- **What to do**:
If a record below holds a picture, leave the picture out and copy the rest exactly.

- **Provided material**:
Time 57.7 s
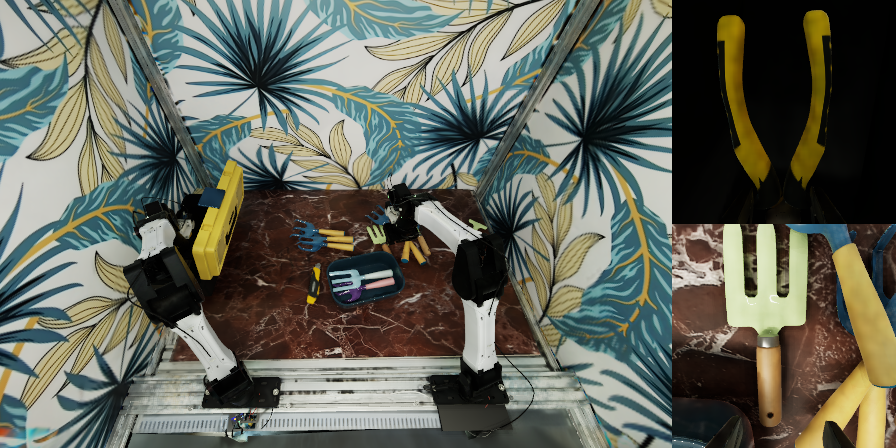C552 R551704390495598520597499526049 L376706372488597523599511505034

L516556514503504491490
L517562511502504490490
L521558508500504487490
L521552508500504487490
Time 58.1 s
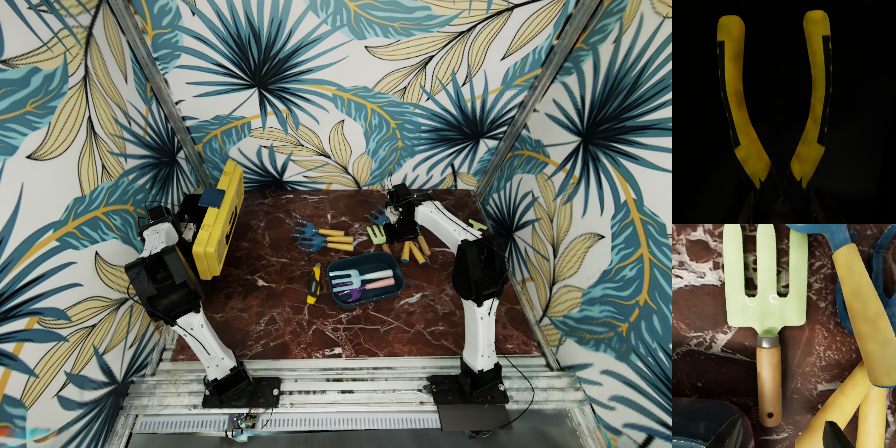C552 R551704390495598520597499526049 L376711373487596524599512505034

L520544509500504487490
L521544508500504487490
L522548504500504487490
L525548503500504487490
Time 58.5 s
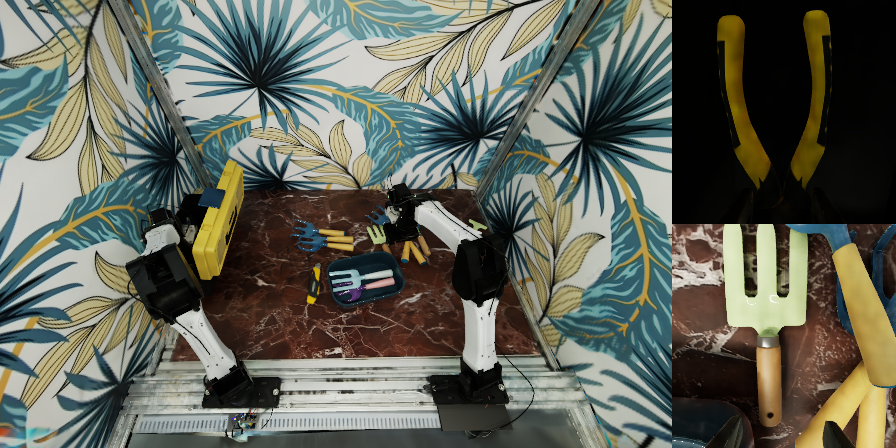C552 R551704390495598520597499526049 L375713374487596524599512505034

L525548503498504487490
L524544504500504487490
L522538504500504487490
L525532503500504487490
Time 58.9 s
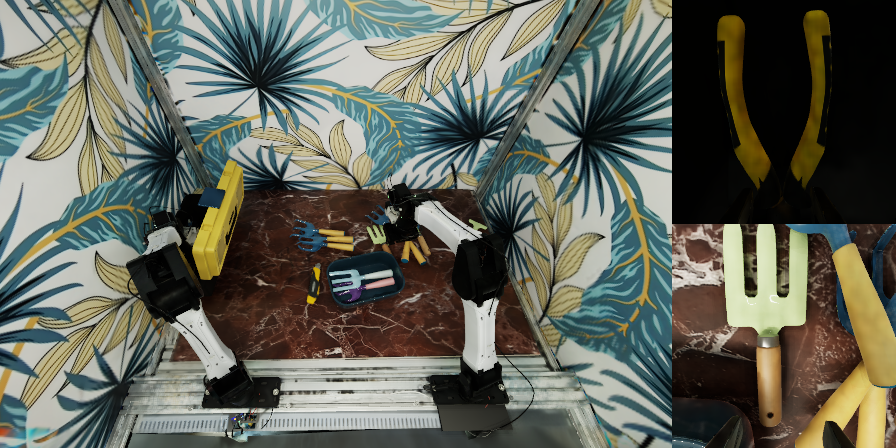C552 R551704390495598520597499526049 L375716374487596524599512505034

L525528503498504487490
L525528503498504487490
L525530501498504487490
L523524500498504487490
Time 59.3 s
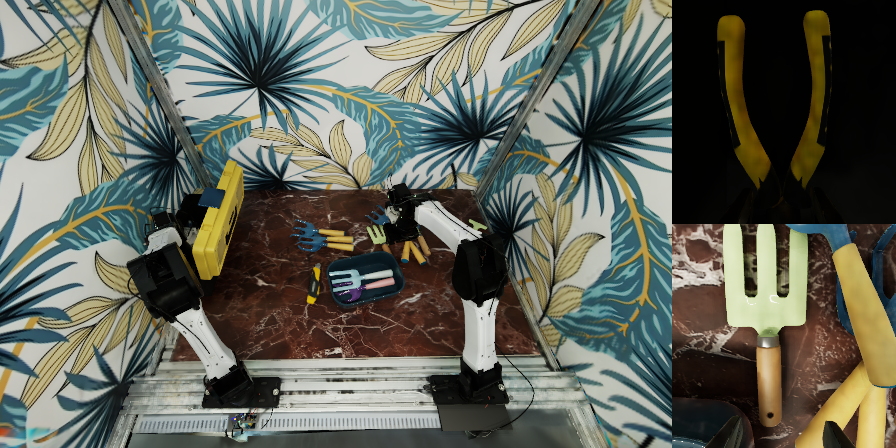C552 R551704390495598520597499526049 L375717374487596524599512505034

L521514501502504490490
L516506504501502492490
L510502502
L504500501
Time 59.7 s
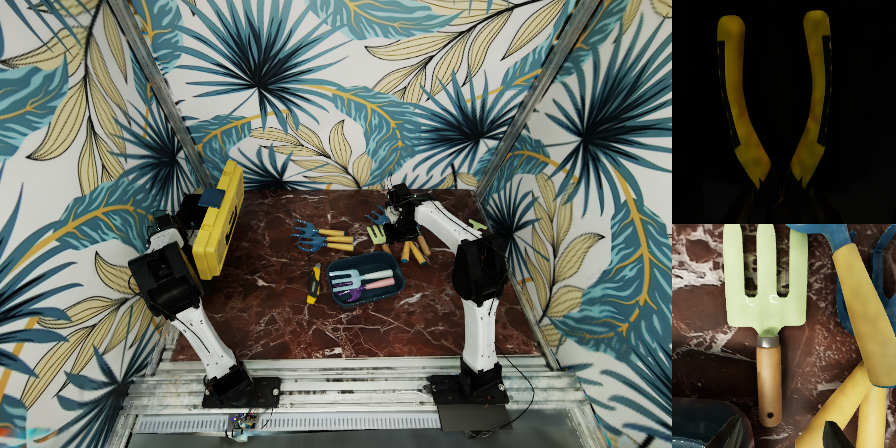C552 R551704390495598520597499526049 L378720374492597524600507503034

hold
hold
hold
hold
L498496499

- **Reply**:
Time 57.7 s
C552 R551704390495598520597499526049 L376706372488597523599511505034

L516556514503504491490
L517562511502504490490
L521558508500504487490
L521552508500504487490
Time 58.1 s
C552 R551704390495598520597499526049 L376711373487596524599512505034

L520544509500504487490
L521544508500504487490
L522548504500504487490
L525548503500504487490
Time 58.5 s
C552 R551704390495598520597499526049 L375713374487596524599512505034

L525548503498504487490
L524544504500504487490
L522538504500504487490
L525532503500504487490
Time 58.9 s
C552 R551704390495598520597499526049 L375716374487596524599512505034

L525528503498504487490
L525528503498504487490
L525530501498504487490
L523524500498504487490
Time 59.3 s
C552 R551704390495598520597499526049 L375717374487596524599512505034

L521514501502504490490
L516506504501502492490
L510502502
L504500501
Time 59.7 s
C552 R551704390495598520597499526049 L378720374492597524600507503034

hold
hold
hold
hold
L498496499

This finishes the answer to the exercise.